Virtual machine sizes with local storage (mounted at /mnt) clash with NFS mounts defined in /etc/fstab.

🌳 Log messages

Relevant log messages

image

♻️ To reproduce

Deploy a workspace using a VM size with local storage.

I saw the same problem when we first tested #2092. @JimMadge : can you take a look?

Same missing setting you report there - ldap missing from group and passwd image

Looks like the problem was you already have a disk mounted at /mnt. What size are you using?

@JimMadge : Is something automatically mounted at /mnt? Possibly the (badly documented) temp disk that lives on the same physical machine as the VM?
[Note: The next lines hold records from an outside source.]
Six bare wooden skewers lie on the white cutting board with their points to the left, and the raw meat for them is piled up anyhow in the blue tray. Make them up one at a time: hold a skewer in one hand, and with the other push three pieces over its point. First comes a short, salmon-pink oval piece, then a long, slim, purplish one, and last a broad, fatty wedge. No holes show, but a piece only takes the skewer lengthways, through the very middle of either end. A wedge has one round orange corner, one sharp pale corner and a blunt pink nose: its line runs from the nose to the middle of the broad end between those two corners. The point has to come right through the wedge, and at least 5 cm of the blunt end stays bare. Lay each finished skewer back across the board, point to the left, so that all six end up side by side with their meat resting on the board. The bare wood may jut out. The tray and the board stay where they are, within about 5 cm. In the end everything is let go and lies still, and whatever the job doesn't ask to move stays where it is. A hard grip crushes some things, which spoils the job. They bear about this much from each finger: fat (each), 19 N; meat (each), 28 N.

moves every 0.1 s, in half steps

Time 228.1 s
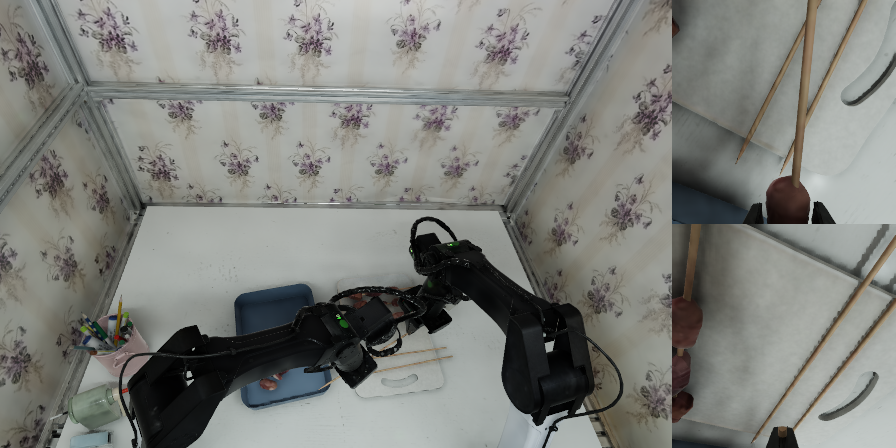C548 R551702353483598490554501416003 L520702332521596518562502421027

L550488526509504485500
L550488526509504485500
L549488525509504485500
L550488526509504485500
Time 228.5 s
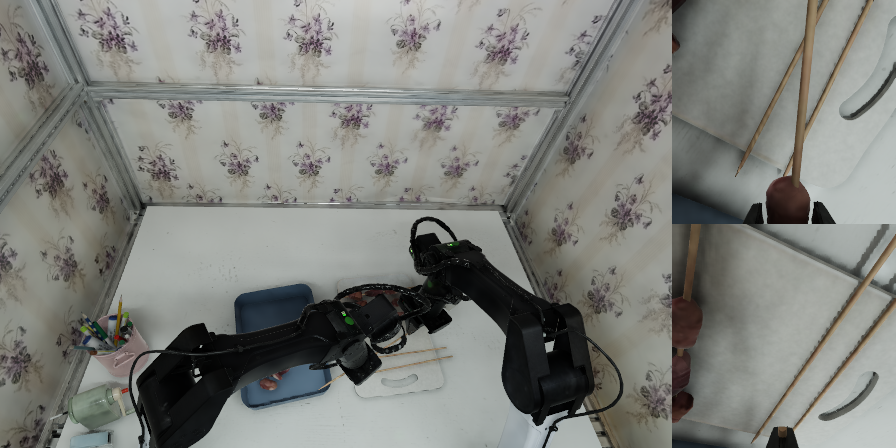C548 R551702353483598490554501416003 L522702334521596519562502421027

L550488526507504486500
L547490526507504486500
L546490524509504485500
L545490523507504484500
This might also explain why mounting at /shared was fine but /mnt/shared causes a problem.

Standard_D2s_v3

btw I literally just got it running by creating the /mnt subdirectories from the console. Maybe adding the -m flag to mount -fav, so it creates the directories if they don't exist, will fix it?
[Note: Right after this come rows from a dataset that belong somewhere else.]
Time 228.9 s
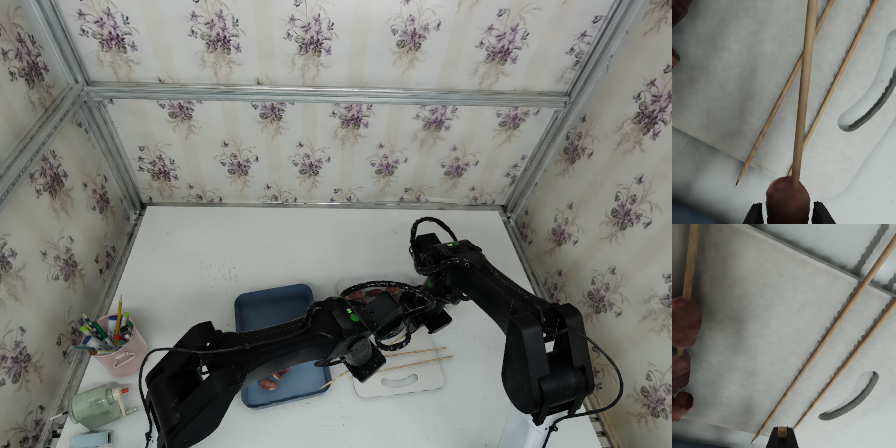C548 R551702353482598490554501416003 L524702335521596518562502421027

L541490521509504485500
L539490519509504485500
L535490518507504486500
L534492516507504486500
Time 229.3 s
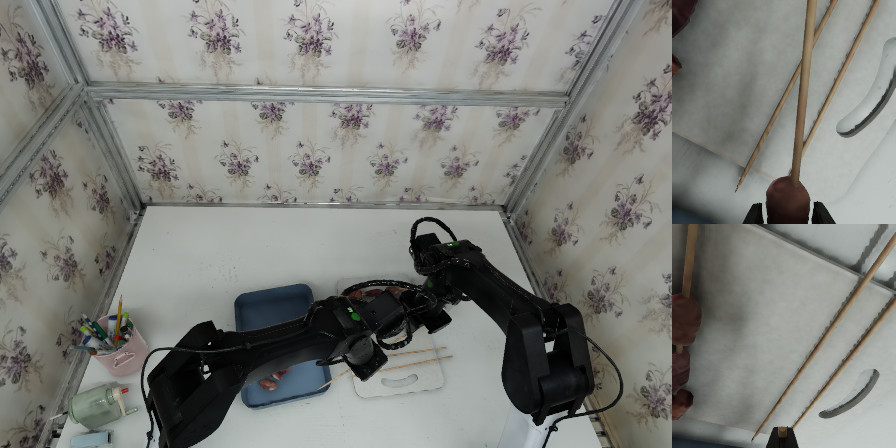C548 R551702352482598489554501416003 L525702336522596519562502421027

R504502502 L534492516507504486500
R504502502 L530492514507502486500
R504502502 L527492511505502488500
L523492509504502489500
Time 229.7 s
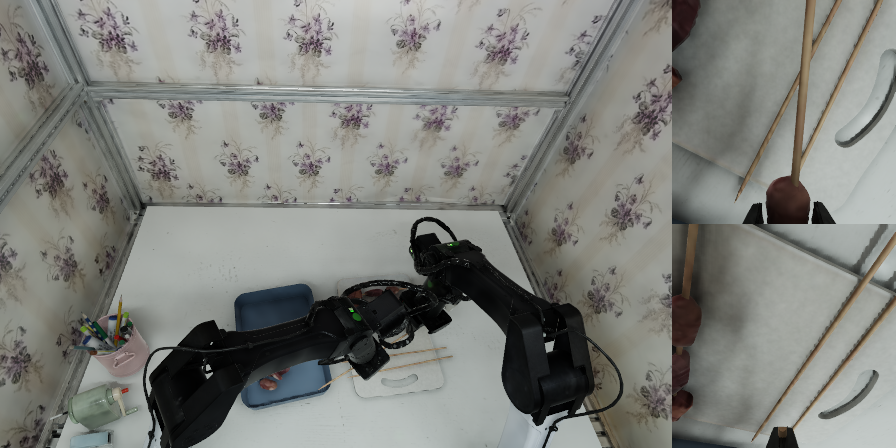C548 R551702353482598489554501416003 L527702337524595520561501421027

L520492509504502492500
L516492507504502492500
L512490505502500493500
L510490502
Hmm, I'm not sure. That size shouldn't have a temporary disk.

You can see in the fstab output though that there is device /dev/disk/cloud/azure_resource-part-1 at /mnt. That doesn't look right to me.
I haven't seen this problem in any deployments I've done recently.

Is it worth abandoning /mnt and putting our drives somewhere else?

Or alternatively, explicitly adding something like the following to /etc/fstab

/dev/disk/cloud/azure_resource-part1	/mnt/tmp	auto	defaults,nofail,_netdev	0	2

I'd rather understand what is happening here. It isn't a mount that we have defined and I'm not sure what it is.

If it is something Azure is adding we could make sure to remove entries like that from fstab (if that is the problem here).

This end of this section says "For Linux VMs, the temporary disk is /dev/sdb1 and is mounted at /mnt/resource or /mnt.", so I'm not sure we can disable this.

According to this outdated answer it might be possible to change in waagent.conf. However, I'm not confident that we could use cloud-init to change that file since waagent is used to run cloud-init.

Otherwise, we should see whether adding an explicit mount point for /dev/disk/cloud/azure_resource-part1 will fix it (as above).

Oh wait, the Dvs3 series do have temporary disks.

Is there a reason to use such an old offering?

I think we should be robust against the use of VM SKUs that have temporary disks (which is most of them) regardless of whether Dvs3 is a sensible SKU to use.

It's just the one that was our default on the old codebase, so I still use it as a default out of habit, but as @jemrobinson, should be robust to stuff like this IMO. (I think the GPU VMs we currently recommend -e.g. Stanard_NC6s_v3 also have local temp disks?)

(which is most of them)

I'm not sure if that is true, it tends to be the older offerings.
Looks like the high performance sizes and those with accelerators have local disks though, sometimes NVMe.

From here

Most VMs contain a temporary disk, which is not a managed disk.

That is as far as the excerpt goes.